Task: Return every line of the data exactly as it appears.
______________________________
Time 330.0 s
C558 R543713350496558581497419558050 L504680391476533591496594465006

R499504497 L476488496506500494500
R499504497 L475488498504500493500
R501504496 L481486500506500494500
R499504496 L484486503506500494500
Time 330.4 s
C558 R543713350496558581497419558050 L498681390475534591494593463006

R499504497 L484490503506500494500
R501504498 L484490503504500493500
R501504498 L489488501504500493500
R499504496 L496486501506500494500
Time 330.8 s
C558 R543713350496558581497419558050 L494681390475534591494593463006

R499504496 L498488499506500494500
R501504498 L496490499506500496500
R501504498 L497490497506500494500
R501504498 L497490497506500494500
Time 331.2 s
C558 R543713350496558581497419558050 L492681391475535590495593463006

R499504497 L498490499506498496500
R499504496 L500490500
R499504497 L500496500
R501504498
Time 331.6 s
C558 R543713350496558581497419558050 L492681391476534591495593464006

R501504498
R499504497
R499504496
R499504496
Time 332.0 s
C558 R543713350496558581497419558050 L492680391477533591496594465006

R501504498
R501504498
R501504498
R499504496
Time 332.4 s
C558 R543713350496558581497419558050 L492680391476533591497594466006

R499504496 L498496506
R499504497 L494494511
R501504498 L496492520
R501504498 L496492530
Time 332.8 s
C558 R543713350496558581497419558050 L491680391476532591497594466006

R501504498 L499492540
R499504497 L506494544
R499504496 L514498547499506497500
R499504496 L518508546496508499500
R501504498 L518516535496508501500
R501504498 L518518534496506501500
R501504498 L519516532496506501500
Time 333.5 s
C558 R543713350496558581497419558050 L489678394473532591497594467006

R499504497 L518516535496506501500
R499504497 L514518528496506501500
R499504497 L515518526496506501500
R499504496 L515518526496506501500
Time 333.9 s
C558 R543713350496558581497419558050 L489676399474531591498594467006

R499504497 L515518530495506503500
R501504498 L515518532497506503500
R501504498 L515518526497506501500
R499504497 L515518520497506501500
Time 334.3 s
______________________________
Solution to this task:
Time 330.0 s
C558 R543713350496558581497419558050 L504680391476533591496594465006

R499504497 L476488496506500494500
R499504497 L475488498504500493500
R501504496 L481486500506500494500
R499504496 L484486503506500494500
Time 330.4 s
C558 R543713350496558581497419558050 L498681390475534591494593463006

R499504497 L484490503506500494500
R501504498 L484490503504500493500
R501504498 L489488501504500493500
R499504496 L496486501506500494500
Time 330.8 s
C558 R543713350496558581497419558050 L494681390475534591494593463006

R499504496 L498488499506500494500
R501504498 L496490499506500496500
R501504498 L497490497506500494500
R501504498 L497490497506500494500
Time 331.2 s
C558 R543713350496558581497419558050 L492681391475535590495593463006

R499504497 L498490499506498496500
R499504496 L500490500
R499504497 L500496500
R501504498
Time 331.6 s
C558 R543713350496558581497419558050 L492681391476534591495593464006

R501504498
R499504497
R499504496
R499504496
Time 332.0 s
C558 R543713350496558581497419558050 L492680391477533591496594465006

R501504498
R501504498
R501504498
R499504496
Time 332.4 s
C558 R543713350496558581497419558050 L492680391476533591497594466006

R499504496 L498496506
R499504497 L494494511
R501504498 L496492520
R501504498 L496492530
Time 332.8 s
C558 R543713350496558581497419558050 L491680391476532591497594466006

R501504498 L499492540
R499504497 L506494544
R499504496 L514498547499506497500
R499504496 L518508546496508499500
R501504498 L518516535496508501500
R501504498 L518518534496506501500
R501504498 L519516532496506501500
Time 333.5 s
C558 R543713350496558581497419558050 L489678394473532591497594467006

R499504497 L518516535496506501500
R499504497 L514518528496506501500
R499504497 L515518526496506501500
R499504496 L515518526496506501500
Time 333.9 s
C558 R543713350496558581497419558050 L489676399474531591498594467006

R499504497 L515518530495506503500
R501504498 L515518532497506503500
R501504498 L515518526497506501500
R499504497 L515518520497506501500
Time 334.3 s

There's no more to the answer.